Coley pushed the muzzle in on my skin. “You alone?”
I nodded.
“Walk to the door,” Coley said.
He kept the gun against my head, put his hand on my shoulder, and pushed me along the wall to the steel door at the wall’s end. I looked up, saw the window at the top of the fire escape, saw that it was open—the only way out, if I got the chance. Then we were at the end of the wall.
Coley reached over my shoulder and knocked on the door.
“Listen to this,” he said with a chuckle. “My redneck friend Sweet, he’s gotten all jumpy and shit since you and your pretty sidekick fucked up his face.”
Sweet’s voice came from behind the door. “Yeah?”

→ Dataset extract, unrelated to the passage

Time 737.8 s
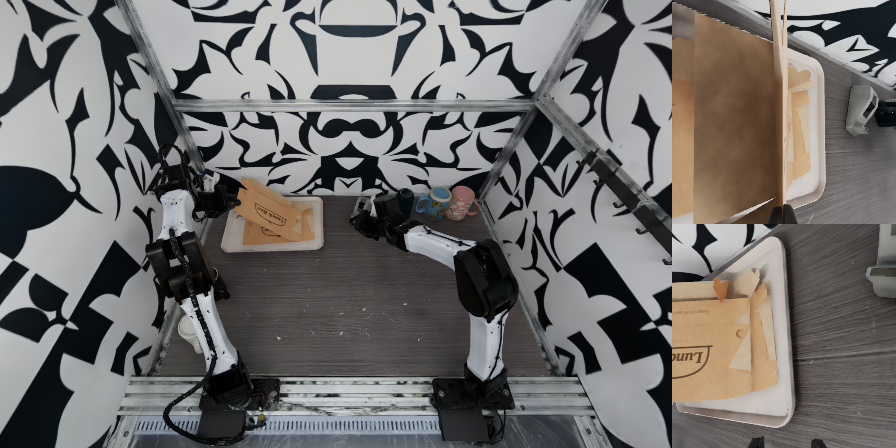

“It’s Coley, man. Lemme in.”
“Prove it,” Sweet said.
“I’ll prove it all over your narrow ass. Open this motherfucker up. Right now.”
I stood there, staring at the door, unable to raise spit, not wanting the door to open.
“Open it, Sweet,” said Coley. “I got someone here you been wantin’ to see.”
The door opened. Coley pushed between my shoulder blades, and then we were inside. Sweet closed the door, slid a bolt and dropped it, and grinned. He turned the key on the lock and slipped the key in his pocket.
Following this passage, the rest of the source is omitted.